Data privacy by design
We are becoming more and more concerned about the handling and security of our data. In 2020 engineers and data scientists will be focused on fulfilling the new demands of users in data security. Federated Learning, introduced a couple of years ago, has become a rather sought after topic in data privacy and is essentially a machine learning setting where the goal is to train a high-quality centralized model with training data distributed over a large number of clients each with unreliable and relatively slow network connections.
This will be an opportunity to use less data, while still being able to create products that are useful and will allow software engineers and data scientists to architect systems following privacy by design.
Doing more with limited data seems counter instinctive for Data Science, but trust will play a major role in 2020. Users will be made to trust software companies with their data by using Federated Learning to train prediction models for mobile keyboards which will not require uploading sensitive typing data to servers (Hard, et al., 2018).
Mitigate model biases and discrimination
Users noticed that the Apple / Goldman Sachs credit card seemed to offer smaller lines of credit to women than to men. However, data scientists know that leaving out gender as an input of the model will not prevent accusations on gender discrimination. The risk that modern algorithms will create is “proxy discrimination.” Proxy discrimination is a particularly pernicious subset of disparate impact.

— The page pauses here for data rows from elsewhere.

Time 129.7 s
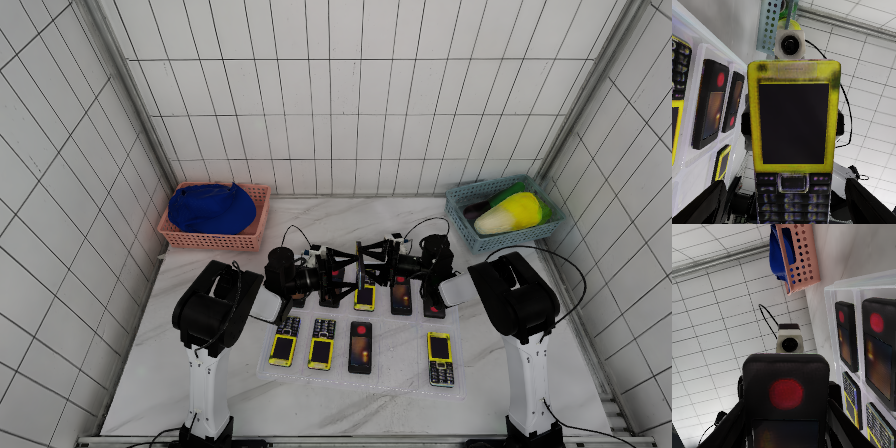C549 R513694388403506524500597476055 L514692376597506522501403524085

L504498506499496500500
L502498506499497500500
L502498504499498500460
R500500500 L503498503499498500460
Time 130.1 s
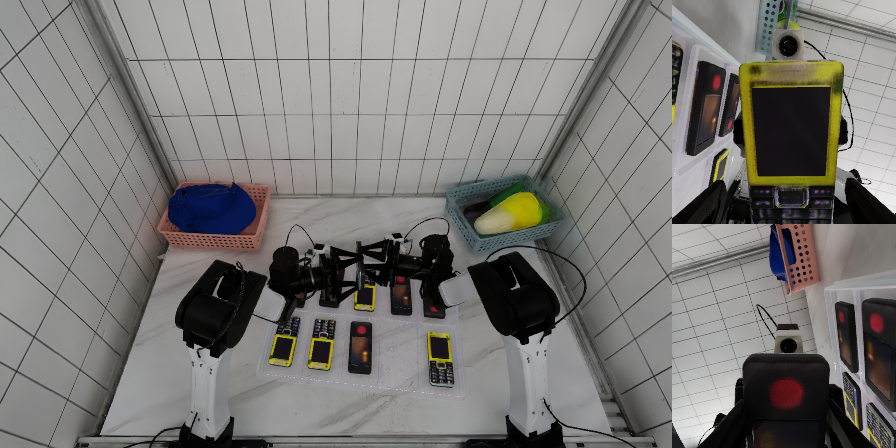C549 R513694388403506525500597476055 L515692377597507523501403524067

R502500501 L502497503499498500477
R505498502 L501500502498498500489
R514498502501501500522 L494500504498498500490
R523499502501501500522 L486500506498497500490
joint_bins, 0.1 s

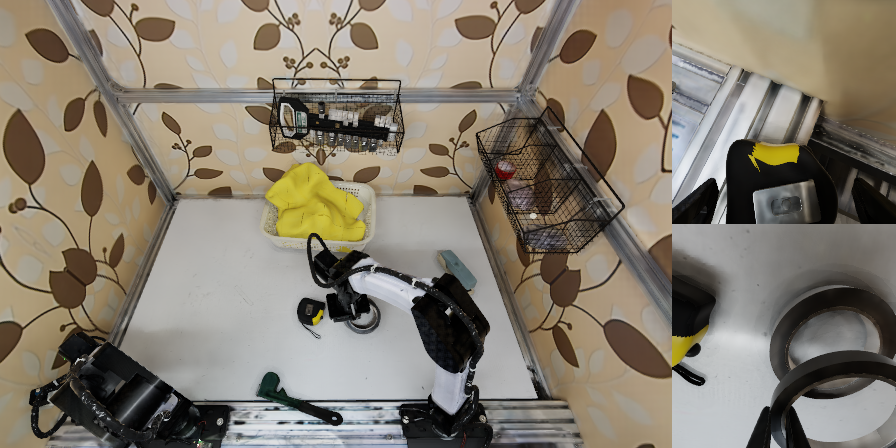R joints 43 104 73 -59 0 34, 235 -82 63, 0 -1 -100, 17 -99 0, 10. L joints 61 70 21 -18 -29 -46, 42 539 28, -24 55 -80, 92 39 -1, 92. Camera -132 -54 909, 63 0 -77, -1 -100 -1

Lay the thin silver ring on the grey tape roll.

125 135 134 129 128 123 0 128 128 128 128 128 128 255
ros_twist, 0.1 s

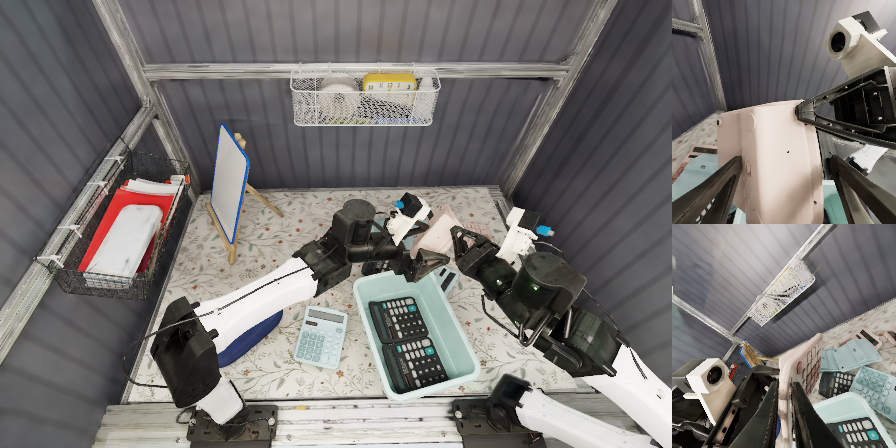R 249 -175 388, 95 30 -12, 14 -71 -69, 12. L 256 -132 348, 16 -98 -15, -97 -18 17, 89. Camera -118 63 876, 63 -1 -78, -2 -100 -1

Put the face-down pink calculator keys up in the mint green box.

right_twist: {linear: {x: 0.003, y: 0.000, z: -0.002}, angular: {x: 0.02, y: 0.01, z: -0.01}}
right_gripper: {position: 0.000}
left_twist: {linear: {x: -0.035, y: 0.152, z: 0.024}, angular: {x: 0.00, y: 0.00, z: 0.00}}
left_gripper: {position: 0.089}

Like all forms of disparate impact, it involves a facially-neutral practice that disproportionately harms members of a protected class.
Data scientists can help by performing excellent exploratory data analysis, guaranteeing the data represents the whole population, and exploring new architectures that can identify and eliminate to these biases.
Python as the de facto language for Data Science
As stated in Stack Overflow’s annual developer survey, released in April 2019:
“Python, the fastest-growing major programming language, has risen in the ranks of programming languages in our survey yet again, edging out Java this year and standing as the second most loved language (behind Rust).”
Python is going to be regarded as one of the best or most viable options in programming, having a huge supporting community on one’s side, or making a quick prototype, which is usually the most relevant. Data Science as a concept is now mostly used to combine statistics, data analysis, machine learning and associated methods. Python helps to execute all of that in a faster way.
Focus has to be something one adds to his or her goals. The idea of data scientist unicorn fortunately is being eliminated and the concept of specialization in data science is fast emerging. It is now possible to choose one (or both) of two ways:
- Heavy engineer path, with a focus on data pipelines, production, software engineering. This would be easier for those with a computer science background.
- Heavy analytical path, with a focus on statistics, data analysis, business knowledge. This would be easier for those with an applied math background.
The two paths can be pursued simultaneously but it would be advisable to pursue only one. Building on top of other open-source tools such as Tensorflow Extended or PyTorch can also be a means of achieving great things.